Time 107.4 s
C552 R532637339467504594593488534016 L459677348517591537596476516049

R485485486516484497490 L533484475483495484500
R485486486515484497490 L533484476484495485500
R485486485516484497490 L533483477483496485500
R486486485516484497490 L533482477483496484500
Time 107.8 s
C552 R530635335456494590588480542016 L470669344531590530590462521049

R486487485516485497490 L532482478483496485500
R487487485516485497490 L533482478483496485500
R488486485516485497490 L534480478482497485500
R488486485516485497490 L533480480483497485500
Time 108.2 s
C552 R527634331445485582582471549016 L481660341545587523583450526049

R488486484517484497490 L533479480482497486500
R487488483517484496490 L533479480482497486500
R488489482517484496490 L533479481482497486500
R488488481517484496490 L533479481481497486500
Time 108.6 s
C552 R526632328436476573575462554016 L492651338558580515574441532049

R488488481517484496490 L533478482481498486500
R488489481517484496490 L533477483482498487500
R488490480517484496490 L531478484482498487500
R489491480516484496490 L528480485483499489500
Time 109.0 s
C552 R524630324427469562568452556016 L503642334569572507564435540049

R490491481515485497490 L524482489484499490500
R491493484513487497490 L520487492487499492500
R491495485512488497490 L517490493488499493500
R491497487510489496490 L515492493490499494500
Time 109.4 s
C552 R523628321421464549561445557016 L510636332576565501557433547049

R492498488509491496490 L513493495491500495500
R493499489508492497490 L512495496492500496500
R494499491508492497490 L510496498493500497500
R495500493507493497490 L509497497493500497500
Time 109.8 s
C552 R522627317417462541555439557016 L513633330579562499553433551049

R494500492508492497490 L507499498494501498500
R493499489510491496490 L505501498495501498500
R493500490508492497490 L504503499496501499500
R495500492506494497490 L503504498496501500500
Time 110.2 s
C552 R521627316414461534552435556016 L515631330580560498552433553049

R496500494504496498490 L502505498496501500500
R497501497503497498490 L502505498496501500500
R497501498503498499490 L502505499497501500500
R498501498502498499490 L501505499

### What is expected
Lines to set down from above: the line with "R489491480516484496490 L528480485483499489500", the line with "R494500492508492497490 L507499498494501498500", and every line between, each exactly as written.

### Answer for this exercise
R489491480516484496490 L528480485483499489500
Time 109.0 s
C552 R524630324427469562568452556016 L503642334569572507564435540049

R490491481515485497490 L524482489484499490500
R491493484513487497490 L520487492487499492500
R491495485512488497490 L517490493488499493500
R491497487510489496490 L515492493490499494500
Time 109.4 s
C552 R523628321421464549561445557016 L510636332576565501557433547049

R492498488509491496490 L513493495491500495500
R493499489508492497490 L512495496492500496500
R494499491508492497490 L510496498493500497500
R495500493507493497490 L509497497493500497500
Time 109.8 s
C552 R522627317417462541555439557016 L513633330579562499553433551049

R494500492508492497490 L507499498494501498500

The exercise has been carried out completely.